First execution was rolled back to the `.200` baseline; all service restored,
TF state reconciled (`No changes`). The cutover **achieved its primary goal
mid-flight** (real external client IPs reached CrowdSec — confirmed real IPs
like `34.107.119.124` in Traefik logs instead of node `10.0.20.103`), but a
**missed dependency took proxied apps down**, forcing rollback. Fix the plan
before retrying:

1. **BLOCKER — cloudflared targets the LB IP.** The `cloudflared` tunnel is
   **token-based / Cloudflare-dashboard-managed** (`args: [tunnel]` +
   `TUNNEL_TOKEN`; no local `config.yaml`). Its ingress sends `*.viktorbarzin.me`
   to the **Traefik LB IP `10.0.20.200`**. Moving Traefik to `.203` left
   cloudflared pointing at a dead IP → **every proxied app (vault, home, …)
   went down**. **The retry MUST also repoint the tunnel ingress `.200 → .203`
   in Cloudflare (API/dashboard)** as part of the same cutover — ideally point
   cloudflared at the Traefik *ClusterIP/service* so it's IP-independent.
2. **Vault-ingress circular dependency.** Fetching the Technitium password from
   Vault *during* the window failed (Vault's ingress was down). Fix used:
   pre-fetch all creds before touching Traefik (worked). The DNS step then
   restored Vault.
3. **SIGPIPE → stuck PG state locks.** Piping `scripts/tg` through `head`/`grep`
   (early pipe close) SIGPIPE-killed terragrunt before it released the PG
   advisory lock, leaving an idle `terraform_state` connection holding the lock
   (`force-unlock` can't release another session's advisory lock). **Always run
   `tg` to a file, never pipe through early-closing filters.** Clear a stuck
   one by terminating the idle backend: `pg_terminate_backend(<pid>)` for the
   idle conn holding `pg_locks.objid` of the workspace.

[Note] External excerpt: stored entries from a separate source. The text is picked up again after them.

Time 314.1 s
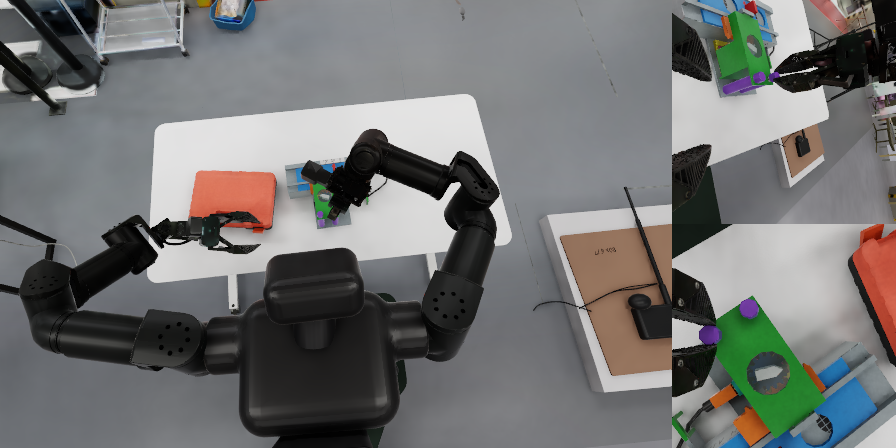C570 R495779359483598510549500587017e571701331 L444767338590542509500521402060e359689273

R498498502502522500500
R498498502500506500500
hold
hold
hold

4. **ETP=Local + hairpin.** Internal hosts that resolve `*.viktorbarzin.me` via
   *public* DNS and hairpin (e.g. the devvm) become flaky under ETP=Local.

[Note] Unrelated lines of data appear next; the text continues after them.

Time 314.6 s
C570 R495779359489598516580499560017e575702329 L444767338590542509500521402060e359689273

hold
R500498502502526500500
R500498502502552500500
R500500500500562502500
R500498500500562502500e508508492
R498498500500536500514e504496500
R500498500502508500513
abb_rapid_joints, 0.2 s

   True external clients and internal-direct (`.203`) clients work. Ensure such
   hosts resolve internally (Technitium split-horizon).

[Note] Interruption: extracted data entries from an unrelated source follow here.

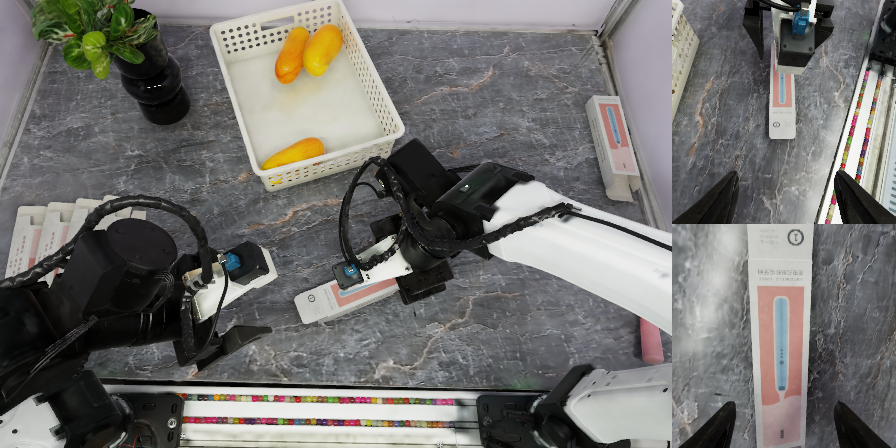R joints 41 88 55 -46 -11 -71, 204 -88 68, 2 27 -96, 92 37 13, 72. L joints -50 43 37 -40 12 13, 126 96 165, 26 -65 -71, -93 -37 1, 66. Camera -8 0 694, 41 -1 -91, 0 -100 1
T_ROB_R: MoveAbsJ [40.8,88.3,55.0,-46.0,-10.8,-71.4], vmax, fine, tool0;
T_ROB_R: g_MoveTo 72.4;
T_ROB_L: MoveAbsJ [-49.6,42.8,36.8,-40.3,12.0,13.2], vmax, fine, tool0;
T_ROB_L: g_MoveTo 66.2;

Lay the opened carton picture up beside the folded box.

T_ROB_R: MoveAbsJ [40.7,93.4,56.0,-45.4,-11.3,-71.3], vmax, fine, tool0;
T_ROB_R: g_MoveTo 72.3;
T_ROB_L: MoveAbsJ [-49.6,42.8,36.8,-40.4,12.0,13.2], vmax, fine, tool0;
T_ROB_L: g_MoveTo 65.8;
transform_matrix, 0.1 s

5. **QUIC verification.** `http3check.net` was unreliable here (failed on TCP
   while real clients got 200s) — don't rely on it; confirm from a real device
   on cellular.

**Left in place for retry:** pfSense alias `traefik_lb` (=`10.0.20.203`, NAT
reverted to `nginx`); pfSense `config.xml` backups `config.xml.bak-traefik-*`.